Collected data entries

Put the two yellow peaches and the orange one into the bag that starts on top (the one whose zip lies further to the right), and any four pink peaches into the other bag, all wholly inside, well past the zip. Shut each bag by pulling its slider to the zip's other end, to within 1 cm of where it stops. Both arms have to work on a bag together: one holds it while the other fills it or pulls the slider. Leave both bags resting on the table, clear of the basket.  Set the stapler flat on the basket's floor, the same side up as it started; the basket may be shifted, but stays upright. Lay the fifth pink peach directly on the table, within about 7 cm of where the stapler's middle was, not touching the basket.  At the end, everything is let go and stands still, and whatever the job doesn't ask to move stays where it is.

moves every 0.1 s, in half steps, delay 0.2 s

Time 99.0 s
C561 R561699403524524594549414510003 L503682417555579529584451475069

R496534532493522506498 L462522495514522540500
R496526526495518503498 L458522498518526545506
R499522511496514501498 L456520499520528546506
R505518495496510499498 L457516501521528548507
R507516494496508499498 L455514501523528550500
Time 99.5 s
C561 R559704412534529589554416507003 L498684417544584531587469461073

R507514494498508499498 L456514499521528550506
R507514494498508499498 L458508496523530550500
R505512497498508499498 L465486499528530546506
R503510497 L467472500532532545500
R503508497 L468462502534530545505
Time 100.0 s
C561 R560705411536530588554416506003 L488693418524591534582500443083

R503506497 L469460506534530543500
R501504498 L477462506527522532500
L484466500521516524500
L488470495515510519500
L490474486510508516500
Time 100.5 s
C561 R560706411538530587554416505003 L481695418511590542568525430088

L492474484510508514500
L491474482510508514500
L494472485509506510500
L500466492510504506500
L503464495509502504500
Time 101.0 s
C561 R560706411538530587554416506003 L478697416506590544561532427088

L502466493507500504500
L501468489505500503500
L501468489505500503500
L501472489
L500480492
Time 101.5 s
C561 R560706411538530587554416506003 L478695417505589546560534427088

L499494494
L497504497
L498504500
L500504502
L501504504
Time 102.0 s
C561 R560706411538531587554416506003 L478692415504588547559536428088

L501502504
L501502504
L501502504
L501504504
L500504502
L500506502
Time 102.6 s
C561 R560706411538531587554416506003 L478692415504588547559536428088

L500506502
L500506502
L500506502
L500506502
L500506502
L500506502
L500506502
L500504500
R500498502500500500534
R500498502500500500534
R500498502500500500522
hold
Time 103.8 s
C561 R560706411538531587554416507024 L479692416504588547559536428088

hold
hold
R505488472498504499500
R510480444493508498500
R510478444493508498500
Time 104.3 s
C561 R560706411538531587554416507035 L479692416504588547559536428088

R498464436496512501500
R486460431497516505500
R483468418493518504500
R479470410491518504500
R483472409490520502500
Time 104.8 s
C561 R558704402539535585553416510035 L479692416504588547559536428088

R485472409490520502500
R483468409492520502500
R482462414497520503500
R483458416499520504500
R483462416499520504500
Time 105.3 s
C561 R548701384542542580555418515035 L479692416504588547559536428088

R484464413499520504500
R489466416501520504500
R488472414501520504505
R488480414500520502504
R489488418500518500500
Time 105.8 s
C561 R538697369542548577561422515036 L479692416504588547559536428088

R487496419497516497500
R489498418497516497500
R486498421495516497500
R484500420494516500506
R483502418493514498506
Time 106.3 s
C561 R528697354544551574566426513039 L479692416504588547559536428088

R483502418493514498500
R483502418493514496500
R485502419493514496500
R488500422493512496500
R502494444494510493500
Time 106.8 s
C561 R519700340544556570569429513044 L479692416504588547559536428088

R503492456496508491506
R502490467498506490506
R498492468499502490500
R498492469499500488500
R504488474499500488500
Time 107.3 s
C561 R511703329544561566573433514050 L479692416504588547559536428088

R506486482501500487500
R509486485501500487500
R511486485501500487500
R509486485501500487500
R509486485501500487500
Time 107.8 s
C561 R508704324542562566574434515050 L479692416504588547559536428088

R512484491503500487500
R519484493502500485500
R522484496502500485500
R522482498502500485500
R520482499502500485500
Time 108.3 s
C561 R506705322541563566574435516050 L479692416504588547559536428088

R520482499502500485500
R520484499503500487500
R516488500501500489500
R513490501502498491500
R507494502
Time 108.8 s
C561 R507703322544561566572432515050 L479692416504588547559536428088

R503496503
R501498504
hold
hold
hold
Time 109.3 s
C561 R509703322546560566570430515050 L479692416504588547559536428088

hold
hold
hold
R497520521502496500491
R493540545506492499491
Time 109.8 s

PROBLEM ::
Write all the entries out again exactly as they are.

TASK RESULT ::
Put the two yellow peaches and the orange one into the bag that starts on top (the one whose zip lies further to the right), and any four pink peaches into the other bag, all wholly inside, well past the zip. Shut each bag by pulling its slider to the zip's other end, to within 1 cm of where it stops. Both arms have to work on a bag together: one holds it while the other fills it or pulls the slider. Leave both bags resting on the table, clear of the basket.  Set the stapler flat on the basket's floor, the same side up as it started; the basket may be shifted, but stays upright. Lay the fifth pink peach directly on the table, within about 7 cm of where the stapler's middle was, not touching the basket.  At the end, everything is let go and stands still, and whatever the job doesn't ask to move stays where it is.

moves every 0.1 s, in half steps, delay 0.2 s

Time 99.0 s
C561 R561699403524524594549414510003 L503682417555579529584451475069

R496534532493522506498 L462522495514522540500
R496526526495518503498 L458522498518526545506
R499522511496514501498 L456520499520528546506
R505518495496510499498 L457516501521528548507
R507516494496508499498 L455514501523528550500
Time 99.5 s
C561 R559704412534529589554416507003 L498684417544584531587469461073

R507514494498508499498 L456514499521528550506
R507514494498508499498 L458508496523530550500
R505512497498508499498 L465486499528530546506
R503510497 L467472500532532545500
R503508497 L468462502534530545505
Time 100.0 s
C561 R560705411536530588554416506003 L488693418524591534582500443083

R503506497 L469460506534530543500
R501504498 L477462506527522532500
L484466500521516524500
L488470495515510519500
L490474486510508516500
Time 100.5 s
C561 R560706411538530587554416505003 L481695418511590542568525430088

L492474484510508514500
L491474482510508514500
L494472485509506510500
L500466492510504506500
L503464495509502504500
Time 101.0 s
C561 R560706411538530587554416506003 L478697416506590544561532427088

L502466493507500504500
L501468489505500503500
L501468489505500503500
L501472489
L500480492
Time 101.5 s
C561 R560706411538530587554416506003 L478695417505589546560534427088

L499494494
L497504497
L498504500
L500504502
L501504504
Time 102.0 s
C561 R560706411538531587554416506003 L478692415504588547559536428088

L501502504
L501502504
L501502504
L501504504
L500504502
L500506502
Time 102.6 s
C561 R560706411538531587554416506003 L478692415504588547559536428088

L500506502
L500506502
L500506502
L500506502
L500506502
L500506502
L500506502
L500504500
R500498502500500500534
R500498502500500500534
R500498502500500500522
hold
Time 103.8 s
C561 R560706411538531587554416507024 L479692416504588547559536428088

hold
hold
R505488472498504499500
R510480444493508498500
R510478444493508498500
Time 104.3 s
C561 R560706411538531587554416507035 L479692416504588547559536428088

R498464436496512501500
R486460431497516505500
R483468418493518504500
R479470410491518504500
R483472409490520502500
Time 104.8 s
C561 R558704402539535585553416510035 L479692416504588547559536428088

R485472409490520502500
R483468409492520502500
R482462414497520503500
R483458416499520504500
R483462416499520504500
Time 105.3 s
C561 R548701384542542580555418515035 L479692416504588547559536428088

R484464413499520504500
R489466416501520504500
R488472414501520504505
R488480414500520502504
R489488418500518500500
Time 105.8 s
C561 R538697369542548577561422515036 L479692416504588547559536428088

R487496419497516497500
R489498418497516497500
R486498421495516497500
R484500420494516500506
R483502418493514498506
Time 106.3 s
C561 R528697354544551574566426513039 L479692416504588547559536428088

R483502418493514498500
R483502418493514496500
R485502419493514496500
R488500422493512496500
R502494444494510493500
Time 106.8 s
C561 R519700340544556570569429513044 L479692416504588547559536428088

R503492456496508491506
R502490467498506490506
R498492468499502490500
R498492469499500488500
R504488474499500488500
Time 107.3 s
C561 R511703329544561566573433514050 L479692416504588547559536428088

R506486482501500487500
R509486485501500487500
R511486485501500487500
R509486485501500487500
R509486485501500487500
Time 107.8 s
C561 R508704324542562566574434515050 L479692416504588547559536428088

R512484491503500487500
R519484493502500485500
R522484496502500485500
R522482498502500485500
R520482499502500485500
Time 108.3 s
C561 R506705322541563566574435516050 L479692416504588547559536428088

R520482499502500485500
R520484499503500487500
R516488500501500489500
R513490501502498491500
R507494502
Time 108.8 s
C561 R507703322544561566572432515050 L479692416504588547559536428088

R503496503
R501498504
hold
hold
hold
Time 109.3 s
C561 R509703322546560566570430515050 L479692416504588547559536428088

hold
hold
hold
R497520521502496500491
R493540545506492499491
Time 109.8 s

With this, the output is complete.